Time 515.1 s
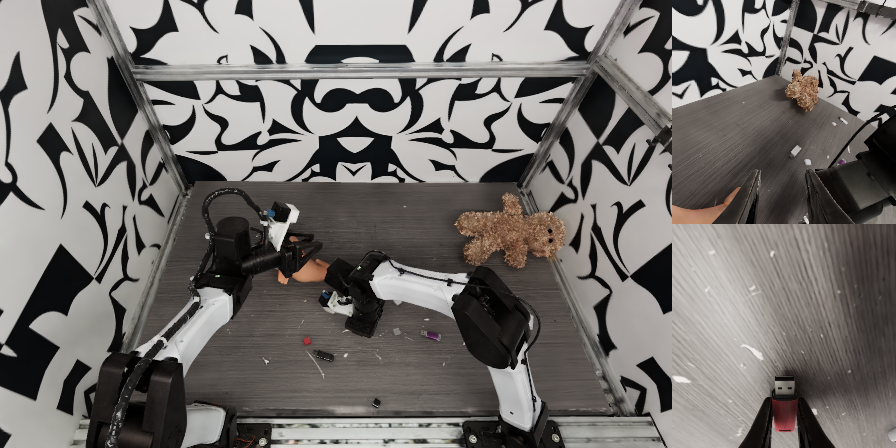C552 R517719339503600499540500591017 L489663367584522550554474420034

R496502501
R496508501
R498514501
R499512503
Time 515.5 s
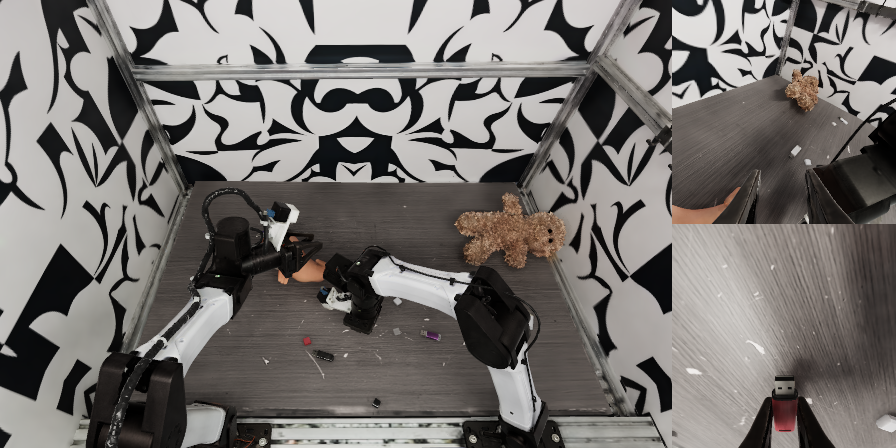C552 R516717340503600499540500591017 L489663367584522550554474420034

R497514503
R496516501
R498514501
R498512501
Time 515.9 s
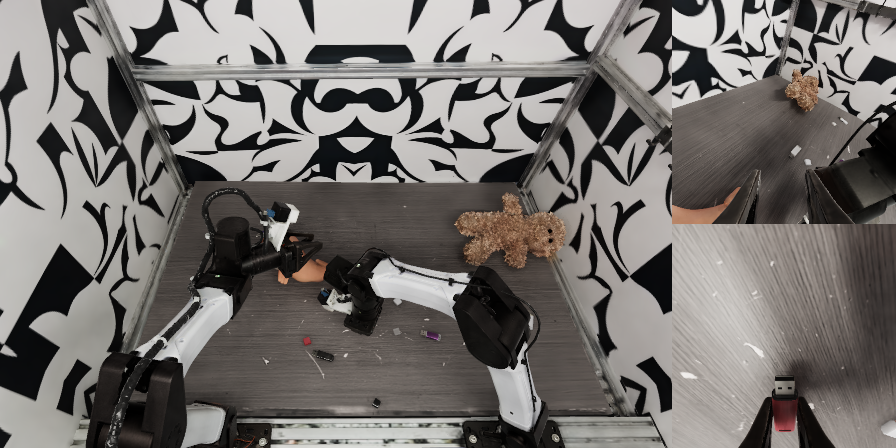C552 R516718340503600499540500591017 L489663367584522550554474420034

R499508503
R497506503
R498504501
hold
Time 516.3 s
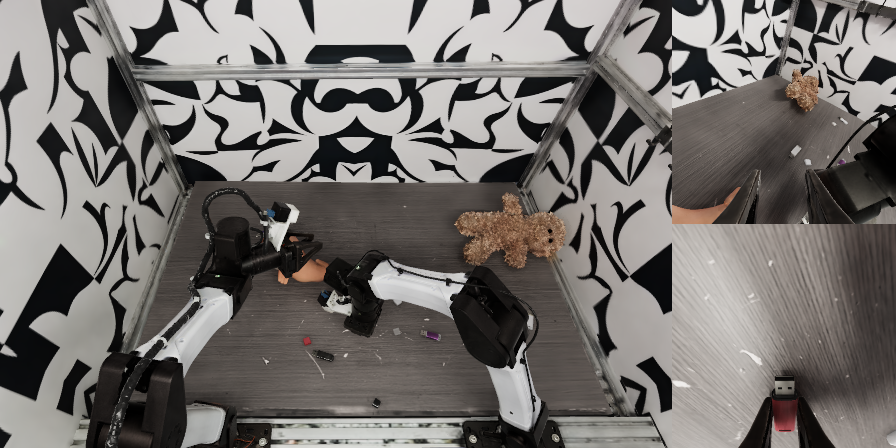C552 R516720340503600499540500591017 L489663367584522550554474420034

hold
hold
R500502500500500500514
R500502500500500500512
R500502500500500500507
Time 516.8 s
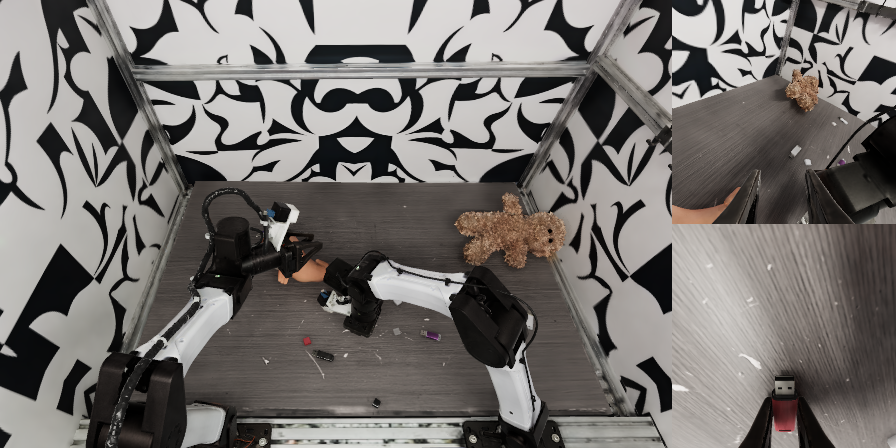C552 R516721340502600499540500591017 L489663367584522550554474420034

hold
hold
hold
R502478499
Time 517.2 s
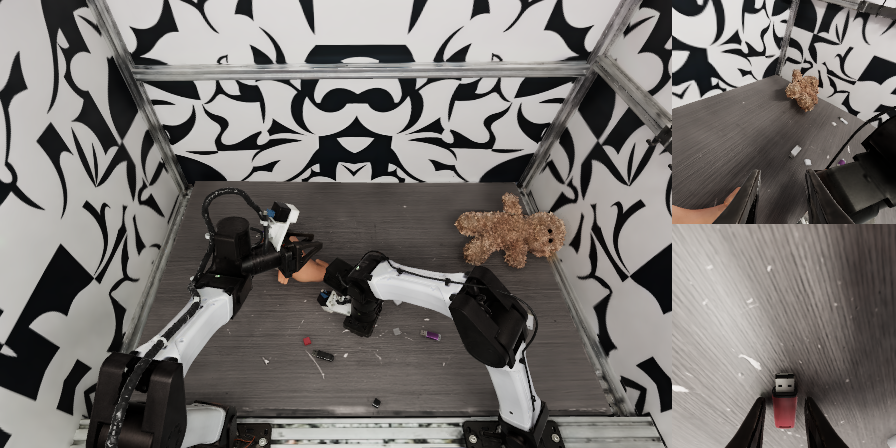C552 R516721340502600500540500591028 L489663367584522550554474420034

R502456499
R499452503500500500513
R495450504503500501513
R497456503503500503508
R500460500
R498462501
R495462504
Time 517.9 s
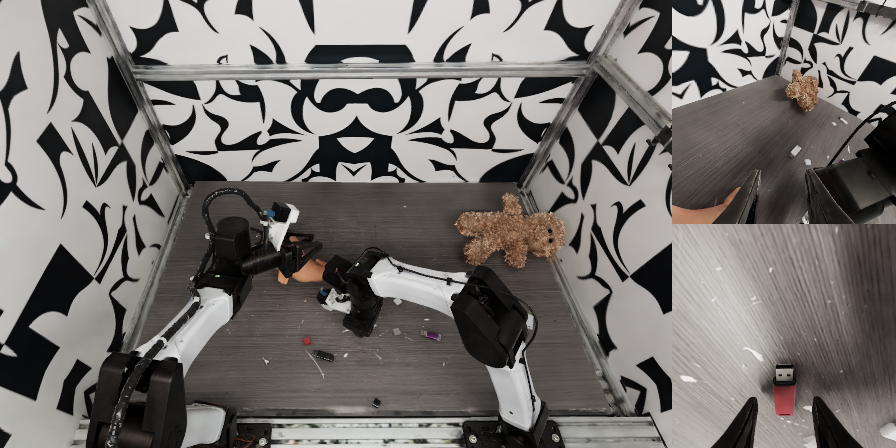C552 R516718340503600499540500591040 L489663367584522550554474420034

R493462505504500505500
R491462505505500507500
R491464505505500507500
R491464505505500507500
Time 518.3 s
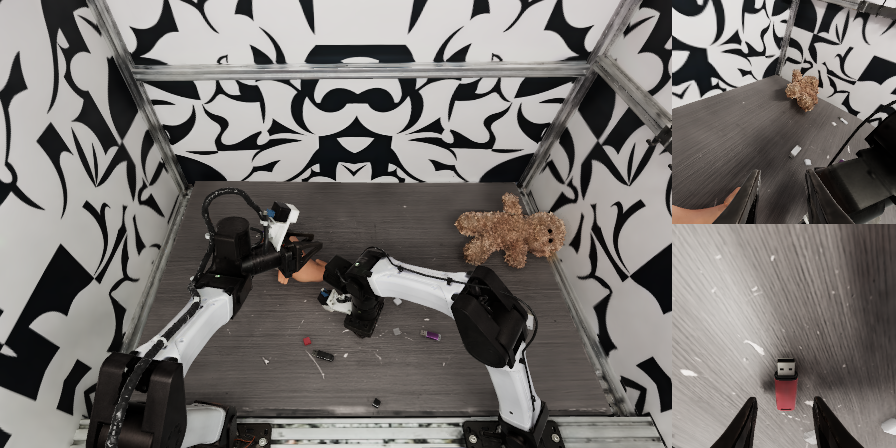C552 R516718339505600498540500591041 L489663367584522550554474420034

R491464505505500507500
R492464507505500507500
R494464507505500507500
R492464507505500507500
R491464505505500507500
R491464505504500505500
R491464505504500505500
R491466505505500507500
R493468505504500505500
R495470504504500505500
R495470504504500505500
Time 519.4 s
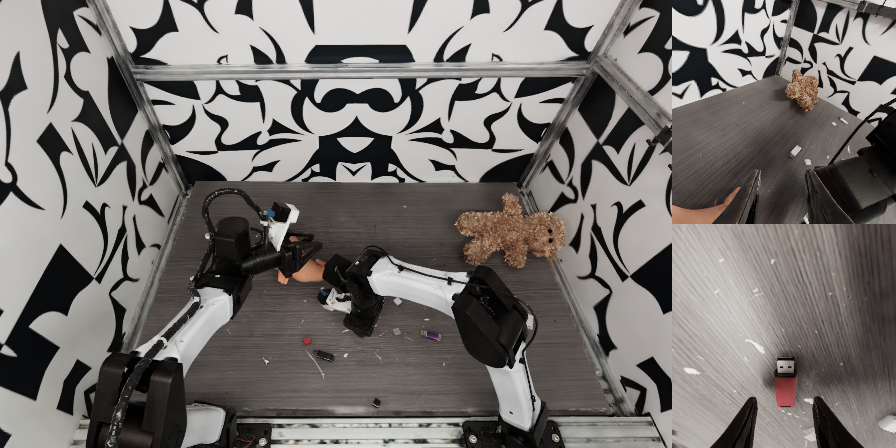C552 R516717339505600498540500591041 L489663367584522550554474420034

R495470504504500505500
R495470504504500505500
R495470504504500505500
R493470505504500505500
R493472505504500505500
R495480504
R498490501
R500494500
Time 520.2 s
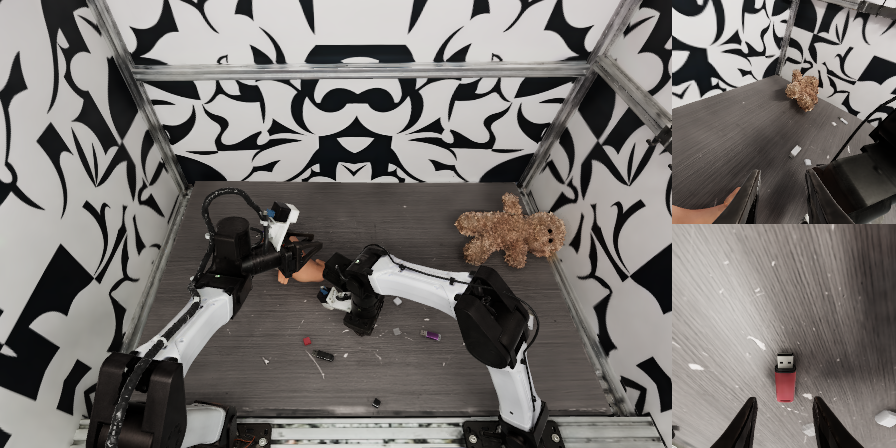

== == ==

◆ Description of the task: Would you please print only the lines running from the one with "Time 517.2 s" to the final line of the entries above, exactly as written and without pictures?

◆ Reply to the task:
Time 517.2 s
C552 R516721340502600500540500591028 L489663367584522550554474420034

R502456499
R499452503500500500513
R495450504503500501513
R497456503503500503508
R500460500
R498462501
R495462504
Time 517.9 s
C552 R516718340503600499540500591040 L489663367584522550554474420034

R493462505504500505500
R491462505505500507500
R491464505505500507500
R491464505505500507500
Time 518.3 s
C552 R516718339505600498540500591041 L489663367584522550554474420034

R491464505505500507500
R492464507505500507500
R494464507505500507500
R492464507505500507500
R491464505505500507500
R491464505504500505500
R491464505504500505500
R491466505505500507500
R493468505504500505500
R495470504504500505500
R495470504504500505500
Time 519.4 s
C552 R516717339505600498540500591041 L489663367584522550554474420034

R495470504504500505500
R495470504504500505500
R495470504504500505500
R493470505504500505500
R493472505504500505500
R495480504
R498490501
R500494500
Time 520.2 s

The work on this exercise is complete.